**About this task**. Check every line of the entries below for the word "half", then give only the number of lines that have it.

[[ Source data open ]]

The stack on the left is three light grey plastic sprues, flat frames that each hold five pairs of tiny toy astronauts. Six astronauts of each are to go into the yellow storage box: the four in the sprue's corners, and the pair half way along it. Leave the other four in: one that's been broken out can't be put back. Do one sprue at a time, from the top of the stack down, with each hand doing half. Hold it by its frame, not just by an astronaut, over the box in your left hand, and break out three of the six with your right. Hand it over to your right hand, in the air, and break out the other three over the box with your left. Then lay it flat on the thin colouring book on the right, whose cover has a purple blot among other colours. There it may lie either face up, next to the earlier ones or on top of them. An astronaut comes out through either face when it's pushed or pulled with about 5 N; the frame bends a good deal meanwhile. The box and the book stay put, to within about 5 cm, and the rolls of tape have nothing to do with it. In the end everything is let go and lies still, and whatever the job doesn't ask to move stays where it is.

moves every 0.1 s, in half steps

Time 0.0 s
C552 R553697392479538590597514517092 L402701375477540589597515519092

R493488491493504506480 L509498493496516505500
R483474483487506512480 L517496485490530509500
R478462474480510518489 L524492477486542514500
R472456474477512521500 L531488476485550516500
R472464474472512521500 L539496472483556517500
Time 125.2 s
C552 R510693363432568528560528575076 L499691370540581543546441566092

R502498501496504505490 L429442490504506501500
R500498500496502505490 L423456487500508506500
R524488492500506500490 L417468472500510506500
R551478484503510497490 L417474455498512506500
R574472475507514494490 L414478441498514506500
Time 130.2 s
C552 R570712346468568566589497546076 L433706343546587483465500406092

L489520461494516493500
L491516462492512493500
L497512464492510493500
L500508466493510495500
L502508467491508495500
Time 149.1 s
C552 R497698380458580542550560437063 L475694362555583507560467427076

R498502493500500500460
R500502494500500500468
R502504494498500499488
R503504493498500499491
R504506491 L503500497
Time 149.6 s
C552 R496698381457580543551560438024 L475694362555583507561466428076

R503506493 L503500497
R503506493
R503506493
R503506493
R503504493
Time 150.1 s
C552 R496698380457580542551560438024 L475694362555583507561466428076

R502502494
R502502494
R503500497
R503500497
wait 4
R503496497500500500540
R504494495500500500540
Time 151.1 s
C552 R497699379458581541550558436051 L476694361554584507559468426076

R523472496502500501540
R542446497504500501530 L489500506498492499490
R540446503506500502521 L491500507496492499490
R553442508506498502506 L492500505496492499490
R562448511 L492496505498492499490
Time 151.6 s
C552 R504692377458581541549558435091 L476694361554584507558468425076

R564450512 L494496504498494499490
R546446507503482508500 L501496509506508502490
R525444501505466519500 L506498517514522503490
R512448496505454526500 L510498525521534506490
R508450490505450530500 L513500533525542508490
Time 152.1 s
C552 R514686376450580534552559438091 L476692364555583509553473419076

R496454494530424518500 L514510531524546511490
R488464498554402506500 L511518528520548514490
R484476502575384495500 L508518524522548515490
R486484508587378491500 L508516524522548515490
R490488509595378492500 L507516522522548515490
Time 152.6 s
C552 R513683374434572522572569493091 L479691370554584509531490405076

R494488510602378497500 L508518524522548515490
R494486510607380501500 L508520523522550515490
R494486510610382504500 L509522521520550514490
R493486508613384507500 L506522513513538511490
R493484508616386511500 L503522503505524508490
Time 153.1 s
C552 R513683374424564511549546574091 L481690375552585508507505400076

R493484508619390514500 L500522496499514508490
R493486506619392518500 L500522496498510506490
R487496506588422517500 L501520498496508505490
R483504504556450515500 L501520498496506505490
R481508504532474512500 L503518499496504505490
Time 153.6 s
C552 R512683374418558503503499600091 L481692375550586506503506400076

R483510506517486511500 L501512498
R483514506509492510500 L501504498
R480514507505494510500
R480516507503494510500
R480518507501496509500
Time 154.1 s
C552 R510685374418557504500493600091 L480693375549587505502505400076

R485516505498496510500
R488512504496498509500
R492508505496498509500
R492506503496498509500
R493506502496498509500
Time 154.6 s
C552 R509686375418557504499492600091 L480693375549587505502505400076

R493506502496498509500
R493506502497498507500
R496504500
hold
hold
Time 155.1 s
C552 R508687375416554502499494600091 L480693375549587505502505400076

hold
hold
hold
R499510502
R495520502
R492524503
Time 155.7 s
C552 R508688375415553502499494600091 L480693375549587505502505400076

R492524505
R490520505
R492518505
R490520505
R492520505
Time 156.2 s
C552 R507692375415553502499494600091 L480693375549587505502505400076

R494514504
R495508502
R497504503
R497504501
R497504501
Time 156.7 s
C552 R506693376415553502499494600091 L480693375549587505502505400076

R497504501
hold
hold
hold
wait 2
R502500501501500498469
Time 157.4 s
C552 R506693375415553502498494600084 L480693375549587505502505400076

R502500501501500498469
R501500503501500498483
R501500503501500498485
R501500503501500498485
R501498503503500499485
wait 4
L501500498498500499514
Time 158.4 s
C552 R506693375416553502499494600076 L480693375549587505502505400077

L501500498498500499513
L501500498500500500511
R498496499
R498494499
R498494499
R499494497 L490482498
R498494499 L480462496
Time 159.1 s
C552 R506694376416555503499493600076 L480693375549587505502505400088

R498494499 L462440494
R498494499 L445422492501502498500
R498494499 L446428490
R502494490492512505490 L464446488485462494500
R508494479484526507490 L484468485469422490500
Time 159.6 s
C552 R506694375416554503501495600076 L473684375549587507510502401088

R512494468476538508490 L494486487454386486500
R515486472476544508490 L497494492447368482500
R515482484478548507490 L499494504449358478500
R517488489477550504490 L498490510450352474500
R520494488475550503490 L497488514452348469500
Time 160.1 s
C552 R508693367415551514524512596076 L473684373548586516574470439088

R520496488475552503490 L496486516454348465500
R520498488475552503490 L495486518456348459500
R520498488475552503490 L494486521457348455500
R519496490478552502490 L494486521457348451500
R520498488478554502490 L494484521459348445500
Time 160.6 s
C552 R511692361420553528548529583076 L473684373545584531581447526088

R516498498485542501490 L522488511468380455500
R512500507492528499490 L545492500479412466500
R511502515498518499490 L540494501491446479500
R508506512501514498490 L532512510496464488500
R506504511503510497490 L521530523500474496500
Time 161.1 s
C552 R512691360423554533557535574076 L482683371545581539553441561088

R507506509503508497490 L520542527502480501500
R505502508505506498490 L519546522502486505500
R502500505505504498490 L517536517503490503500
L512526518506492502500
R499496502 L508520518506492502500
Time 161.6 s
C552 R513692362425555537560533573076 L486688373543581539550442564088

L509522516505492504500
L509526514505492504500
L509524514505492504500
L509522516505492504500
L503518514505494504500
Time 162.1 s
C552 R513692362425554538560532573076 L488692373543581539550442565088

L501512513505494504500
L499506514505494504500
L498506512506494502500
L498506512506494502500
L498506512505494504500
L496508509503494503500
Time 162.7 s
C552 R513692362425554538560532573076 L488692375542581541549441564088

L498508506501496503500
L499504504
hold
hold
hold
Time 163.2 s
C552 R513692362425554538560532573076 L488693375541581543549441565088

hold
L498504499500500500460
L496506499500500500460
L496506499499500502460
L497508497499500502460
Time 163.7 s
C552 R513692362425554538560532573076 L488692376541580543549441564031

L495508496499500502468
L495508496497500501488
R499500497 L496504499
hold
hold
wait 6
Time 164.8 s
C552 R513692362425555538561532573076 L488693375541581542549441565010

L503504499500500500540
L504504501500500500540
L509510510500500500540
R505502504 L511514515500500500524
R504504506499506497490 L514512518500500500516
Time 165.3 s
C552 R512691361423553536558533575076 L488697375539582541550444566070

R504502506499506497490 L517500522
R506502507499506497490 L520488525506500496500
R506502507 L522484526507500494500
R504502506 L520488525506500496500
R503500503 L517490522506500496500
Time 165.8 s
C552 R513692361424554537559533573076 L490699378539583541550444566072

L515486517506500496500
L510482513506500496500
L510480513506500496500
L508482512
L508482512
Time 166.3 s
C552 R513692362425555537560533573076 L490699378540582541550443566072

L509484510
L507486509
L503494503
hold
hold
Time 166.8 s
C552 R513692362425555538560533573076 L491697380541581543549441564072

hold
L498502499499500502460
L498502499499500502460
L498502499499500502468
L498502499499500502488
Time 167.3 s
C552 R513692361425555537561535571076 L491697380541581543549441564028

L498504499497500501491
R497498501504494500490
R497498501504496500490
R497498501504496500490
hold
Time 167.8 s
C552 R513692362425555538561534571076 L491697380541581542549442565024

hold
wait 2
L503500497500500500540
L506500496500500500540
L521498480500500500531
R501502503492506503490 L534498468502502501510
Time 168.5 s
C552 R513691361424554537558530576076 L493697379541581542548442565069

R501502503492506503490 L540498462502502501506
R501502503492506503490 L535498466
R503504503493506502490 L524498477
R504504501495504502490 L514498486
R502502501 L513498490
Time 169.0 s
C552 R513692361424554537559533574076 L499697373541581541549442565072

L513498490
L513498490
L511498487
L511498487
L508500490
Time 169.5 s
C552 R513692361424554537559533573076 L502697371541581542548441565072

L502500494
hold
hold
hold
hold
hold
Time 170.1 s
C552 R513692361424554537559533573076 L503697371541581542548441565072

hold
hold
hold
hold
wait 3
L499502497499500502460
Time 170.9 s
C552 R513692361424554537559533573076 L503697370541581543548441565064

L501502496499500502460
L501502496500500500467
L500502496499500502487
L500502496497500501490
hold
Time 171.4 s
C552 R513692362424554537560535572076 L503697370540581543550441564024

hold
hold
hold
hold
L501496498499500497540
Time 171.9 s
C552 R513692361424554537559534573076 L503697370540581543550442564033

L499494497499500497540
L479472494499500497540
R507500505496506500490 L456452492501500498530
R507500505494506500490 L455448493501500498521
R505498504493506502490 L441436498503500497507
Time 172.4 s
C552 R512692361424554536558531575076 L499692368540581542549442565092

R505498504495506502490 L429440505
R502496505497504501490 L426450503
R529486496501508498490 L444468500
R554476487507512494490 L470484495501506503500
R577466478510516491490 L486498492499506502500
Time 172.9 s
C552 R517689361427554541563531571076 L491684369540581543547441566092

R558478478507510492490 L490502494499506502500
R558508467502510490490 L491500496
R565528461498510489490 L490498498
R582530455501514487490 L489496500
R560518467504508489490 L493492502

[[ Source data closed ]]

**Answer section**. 2